Gospel
November 4, 2009
I don’t have faith.
Maybe God is laughing at me, because today I have to write about my relationship with religion. If I believed in God, I wouldn’t accept it as chance that when asked to get a random article from Wikipedia, Wikipedia came up with information about the Greek Gospel Book. I would believe that it was a message from above that I was forced to pay attention to, what? the first four Books that got the Bible going? But I don’t believe in God, so, in the definition of irony that I learned in college literature classes, it’s merely “a cruel twist of fate” that that’s what happened.
My parents did what they could to give me the chance to culture my own beliefs. Science got in the way.

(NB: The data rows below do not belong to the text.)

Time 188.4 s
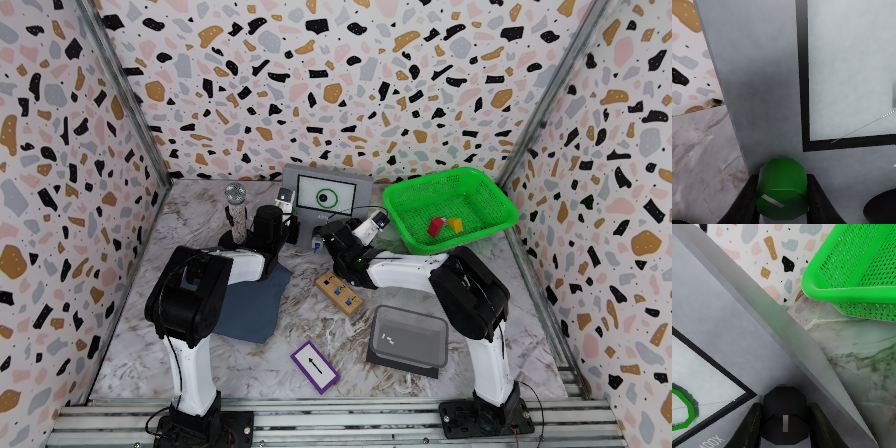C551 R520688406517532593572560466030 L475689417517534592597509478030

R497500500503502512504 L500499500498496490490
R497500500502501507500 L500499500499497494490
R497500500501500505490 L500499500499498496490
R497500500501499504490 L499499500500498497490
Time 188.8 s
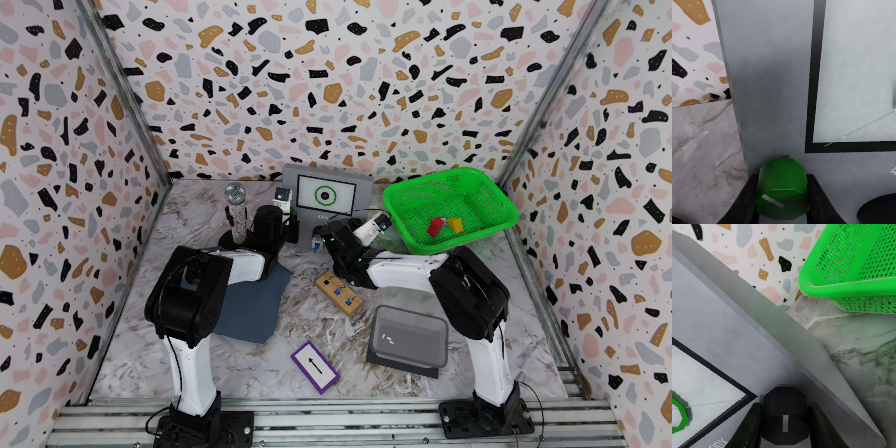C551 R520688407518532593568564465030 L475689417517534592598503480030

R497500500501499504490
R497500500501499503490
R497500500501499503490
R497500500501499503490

My earliest memory of religion is that my dad was the organist for the Methodist Church which was two doors down from the house in which I grew up. Sometimes, whether it was on Sunday or on Wednesday practice night, I had to go along. Nothing was shoved on me, I was just present.
When I was old enough, I dutifully attended Sunday School classes. According to my recollection (35 to 40 years on by now), again it was mostly because I was a hanger-on to my dad’s obligation as organist rather than because of anybody’s rapture that I be indoctrinated. I don’t remember anything that was ever discussed in Sunday School; but I do remember that one time only, my question (whatever it was) was briefly the topic of discussion. I vaguely recall that shortly thereafter, my attendance was no longer mandatory or even expected from anybody’s point of view.

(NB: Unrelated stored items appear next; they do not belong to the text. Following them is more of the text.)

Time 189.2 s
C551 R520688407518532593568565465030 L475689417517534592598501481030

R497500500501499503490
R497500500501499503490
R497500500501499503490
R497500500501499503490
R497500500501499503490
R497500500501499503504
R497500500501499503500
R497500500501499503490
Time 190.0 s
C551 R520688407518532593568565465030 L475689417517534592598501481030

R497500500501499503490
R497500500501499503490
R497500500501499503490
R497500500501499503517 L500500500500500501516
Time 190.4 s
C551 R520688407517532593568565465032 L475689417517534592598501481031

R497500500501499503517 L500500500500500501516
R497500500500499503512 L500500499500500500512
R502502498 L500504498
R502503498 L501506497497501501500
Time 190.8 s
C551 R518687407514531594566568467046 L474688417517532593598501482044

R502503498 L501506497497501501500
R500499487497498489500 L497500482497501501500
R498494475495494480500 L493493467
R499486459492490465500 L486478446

One of my fondest memories of familial bonding was when my mom attended the expanded, holiday version of the church choir to participate in the singing of Handel’s Messiah. (I’m quite certain that this was mainly because of my mom’s love of music.) My mom is an alto, I held my own in the same range; I was taking piano lessons by then so could read the music. And I have a good ear, so I could follow along otherwise. Even now, I must listen to the Messiah at least once in December. In general, baroque music is my favorite, especially Vivaldi.
As related in the orthodonture saga yesterday, at some point, I moved to a different state. I was pretty sure by then that I didn’t believe in God. But I did like my new friend a lot and I liked to sing, so I attended her Catholic church and choir for a few weeks. Even in my teens, I understood the concept of the old college try.

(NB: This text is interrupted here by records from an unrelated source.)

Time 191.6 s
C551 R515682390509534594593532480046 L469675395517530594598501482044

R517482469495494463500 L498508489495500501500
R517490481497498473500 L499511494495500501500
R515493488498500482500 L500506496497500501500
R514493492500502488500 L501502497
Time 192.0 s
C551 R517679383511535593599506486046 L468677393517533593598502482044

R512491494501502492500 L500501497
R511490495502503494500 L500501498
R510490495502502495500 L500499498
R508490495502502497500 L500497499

Faith was long gone. I can’t remember the last time I made the attempt. I think religion is fascinating, intellectually. And also architecturally. I have a recurring dream about the Methodist Church. I’m always trying to find a place to sit in the righthand pews on the south side of the room, without disturbing anyone too much. Maybe one time in 10, it’s on the lefthand side. If that is unsuccessful, then I’m transported to the balcony, where the Sunday School rooms were. If that doesn’t work, then I’m trying to make my way through the labyrinth of halls in the basement (which don’t actually exist), usually to find the bathroom. Then I wake up.
You can believe what you want to, and that’s fine. So do I.
[Thank you, Google Street View, for the images.]
November 4, 2009 at 11:03 pm
Lovely little blog here. I really admire your adherence to your gut beliefs even from a young age. I was brought up by a quite religious father and a mother who probably could have gone either way. As much as God or Jesus never really meant all that much to me, church was such a part of my life and my social life that I never thought to question. At the high school I attended, it was quite clear that the Christian athletes (did you have FCA or Young Life at your school?) with a penchant for accidental debauchery on the weekends despite their strong faith were the cool kids. I tried very hard my freshman year of highschool to get in with that crowd, and it included Bible study groups. When I wasn’t "saved" and therefore "cook" after that year, I decided to actually think, and life got much better and much more annoying. I’d still consider my faith as up-for-grabs. The most recent influence that still makes me pause and think every now and then is Fritijof Capra’s ‘The Tao of Physics’. If you happen to check it out, get back to me on what you think. Perhaps I’m misusing it as an intro to physics or Eastern religion, but oh well. Either way, it’s quite impressive that you’ve held your faith for so long. Enviable even.